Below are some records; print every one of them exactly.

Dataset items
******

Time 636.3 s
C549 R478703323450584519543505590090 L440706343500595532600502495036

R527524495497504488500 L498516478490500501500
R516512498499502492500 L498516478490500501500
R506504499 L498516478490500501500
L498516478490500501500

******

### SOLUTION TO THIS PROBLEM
Time 636.3 s
C549 R478703323450584519543505590090 L440706343500595532600502495036

R527524495497504488500 L498516478490500501500
R516512498499502492500 L498516478490500501500
R506504499 L498516478490500501500
L498516478490500501500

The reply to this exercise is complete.